En 2023, le trafic de drogue en France a généré un chiffre d’affaires estimé à plus de 3 milliards d’euros, avec environ 240 000 personnes impliquées directement ou indirectement dans ce commerce illicite. Parmi ces personnes, environ 21 000 y travaillent à temps plein. Les saisies de drogue ont atteint un niveau record avec 157 tonnes de substances interceptées. Cependant, ces saisies ne représentent qu’une petite fraction des volumes en circulation, ce qui montre l’ampleur du problème.
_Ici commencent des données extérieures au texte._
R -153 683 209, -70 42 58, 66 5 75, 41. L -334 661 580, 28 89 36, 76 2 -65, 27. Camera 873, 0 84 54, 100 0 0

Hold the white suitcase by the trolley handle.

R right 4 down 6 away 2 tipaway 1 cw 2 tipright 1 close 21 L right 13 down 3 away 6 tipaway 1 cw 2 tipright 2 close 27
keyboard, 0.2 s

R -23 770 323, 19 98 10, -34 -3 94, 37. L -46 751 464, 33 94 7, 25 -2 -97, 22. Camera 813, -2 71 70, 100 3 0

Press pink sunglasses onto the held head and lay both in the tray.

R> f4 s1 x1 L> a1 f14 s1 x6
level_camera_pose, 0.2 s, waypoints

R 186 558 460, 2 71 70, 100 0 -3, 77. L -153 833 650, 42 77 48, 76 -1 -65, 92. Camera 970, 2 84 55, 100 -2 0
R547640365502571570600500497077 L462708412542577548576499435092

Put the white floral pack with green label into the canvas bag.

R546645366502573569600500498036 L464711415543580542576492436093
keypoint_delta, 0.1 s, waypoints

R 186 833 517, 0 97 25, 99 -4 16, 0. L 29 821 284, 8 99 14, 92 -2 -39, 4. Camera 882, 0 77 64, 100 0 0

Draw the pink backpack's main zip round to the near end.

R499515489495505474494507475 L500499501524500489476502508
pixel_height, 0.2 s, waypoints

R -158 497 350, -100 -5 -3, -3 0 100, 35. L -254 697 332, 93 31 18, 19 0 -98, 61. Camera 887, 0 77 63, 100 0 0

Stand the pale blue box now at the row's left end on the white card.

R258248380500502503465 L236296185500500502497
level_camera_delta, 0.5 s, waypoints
On ne compte également plus les évènements tragiques liés à ces réseaux. Depuis le début de l’année 2023, une violente guerre entre deux organisations criminelles pour le contrôle du marché de la drogue à Marseille a entraîné de nombreux homicides. Fin 2023, la police avait recensé 315 faits d’homicides ou de tentatives liés au narcotrafic en France, marquant une hausse de 57 % par rapport à l’année précédente. L’un des événements les plus tragiques de l’année 2024 a été la mort du petit Fayed, un enfant de 10 ans, tué fin août dans une fusillade liée à un règlement de comptes entre gangs dans le quartier Pissevin à Nîmes. Cet incident a provoqué une grande émotion et a mis en lumière l’impact croissant de la violence liée au trafic de drogue sur les victimes innocentes. Enfin, le 13 août dernier, une fusillade a fait quatre blessés dont trois graves à proximité d’un point de deal à Echirolles, en Isère.
Parallèlement, le bilan des opérations « Places Nettes XXL », menées sous l’impulsion du ministre de l’Intérieur pour lutter contre le trafic de stupéfiants et la délinquance, est globalement considéré comme mitigé. D’une part, bien que les interpellations soient nombreuses, les critiques soulignent que ces actions ont souvent un impact temporaire, les trafiquants et délinquants se réorganisant rapidement après les opérations. De plus, les personnes interpellées sont parfois des jeunes sans antécédents lourds, ce qui pose la question de l’efficacité à long terme de ces opérations.
En Isère, une initiative pionnière a été mise en place en collaboration entre le parquet de Grenoble et la Caisse d’allocations familiales (CAF) pour cibler les trafiquants de drogue en impactant directement leurs revenus issus des allocations sociales. Ce partenariat, lancé en décembre 2020, permet à la CAF de recalculer, réduire, voire suspendre les allocations familiales des personnes condamnées pour trafic de stupéfiants. Ce mode d’action inédit s’inscrit dans le « plan stup » élaboré par le parquet de Grenoble en 2019 avant d’être plus récemment formalisé et mis en œuvre sur le terrain.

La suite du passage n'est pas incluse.